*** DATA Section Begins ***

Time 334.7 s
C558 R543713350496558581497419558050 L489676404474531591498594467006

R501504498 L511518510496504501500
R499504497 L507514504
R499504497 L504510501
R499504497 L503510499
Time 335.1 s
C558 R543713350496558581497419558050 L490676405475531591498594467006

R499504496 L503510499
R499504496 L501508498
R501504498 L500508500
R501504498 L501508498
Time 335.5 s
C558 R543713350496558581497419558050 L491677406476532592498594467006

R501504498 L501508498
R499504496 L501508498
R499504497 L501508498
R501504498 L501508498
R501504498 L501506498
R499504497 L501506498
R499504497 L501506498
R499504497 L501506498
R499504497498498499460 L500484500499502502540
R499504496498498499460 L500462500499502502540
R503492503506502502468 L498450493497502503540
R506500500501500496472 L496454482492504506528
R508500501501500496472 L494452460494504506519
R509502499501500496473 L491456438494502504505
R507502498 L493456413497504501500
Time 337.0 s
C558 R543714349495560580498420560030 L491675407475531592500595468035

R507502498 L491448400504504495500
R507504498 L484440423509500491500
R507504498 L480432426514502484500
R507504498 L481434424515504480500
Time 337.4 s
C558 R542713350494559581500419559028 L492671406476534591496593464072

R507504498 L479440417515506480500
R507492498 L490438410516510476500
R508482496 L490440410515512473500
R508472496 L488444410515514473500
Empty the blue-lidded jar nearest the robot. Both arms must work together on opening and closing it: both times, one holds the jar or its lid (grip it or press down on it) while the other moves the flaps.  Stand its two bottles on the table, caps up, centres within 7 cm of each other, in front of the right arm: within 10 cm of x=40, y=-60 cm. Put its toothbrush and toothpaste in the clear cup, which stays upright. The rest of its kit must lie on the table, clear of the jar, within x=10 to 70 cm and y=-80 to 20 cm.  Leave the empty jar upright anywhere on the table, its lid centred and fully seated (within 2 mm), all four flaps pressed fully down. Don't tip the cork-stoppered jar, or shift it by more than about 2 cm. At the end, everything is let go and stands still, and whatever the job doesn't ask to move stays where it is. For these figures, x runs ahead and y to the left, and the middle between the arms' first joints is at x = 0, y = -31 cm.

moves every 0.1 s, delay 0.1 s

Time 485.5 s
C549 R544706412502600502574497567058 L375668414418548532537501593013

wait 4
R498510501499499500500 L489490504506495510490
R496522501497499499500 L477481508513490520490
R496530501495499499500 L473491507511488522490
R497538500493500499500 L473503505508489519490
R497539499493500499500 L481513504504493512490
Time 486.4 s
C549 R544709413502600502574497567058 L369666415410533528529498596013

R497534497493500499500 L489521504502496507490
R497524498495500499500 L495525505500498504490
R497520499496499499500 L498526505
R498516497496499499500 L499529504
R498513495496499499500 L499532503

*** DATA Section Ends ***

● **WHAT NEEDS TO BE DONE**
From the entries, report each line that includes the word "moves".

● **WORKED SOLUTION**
Empty the blue-lidded jar nearest the robot. Both arms must work together on opening and closing it: both times, one holds the jar or its lid (grip it or press down on it) while the other moves the flaps.  Stand its two bottles on the table, caps up, centres within 7 cm of each other, in front of the right arm: within 10 cm of x=40, y=-60 cm. Put its toothbrush and toothpaste in the clear cup, which stays upright. The rest of its kit must lie on the table, clear of the jar, within x=10 to 70 cm and y=-80 to 20 cm.  Leave the empty jar upright anywhere on the table, its lid centred and fully seated (within 2 mm), all four flaps pressed fully down. Don't tip the cork-stoppered jar, or shift it by more than about 2 cm. At the end, everything is let go and stands still, and whatever the job doesn't ask to move stays where it is. For these figures, x runs ahead and y to the left, and the middle between the arms' first joints is at x = 0, y = -31 cm.
moves every 0.1 s, delay 0.1 s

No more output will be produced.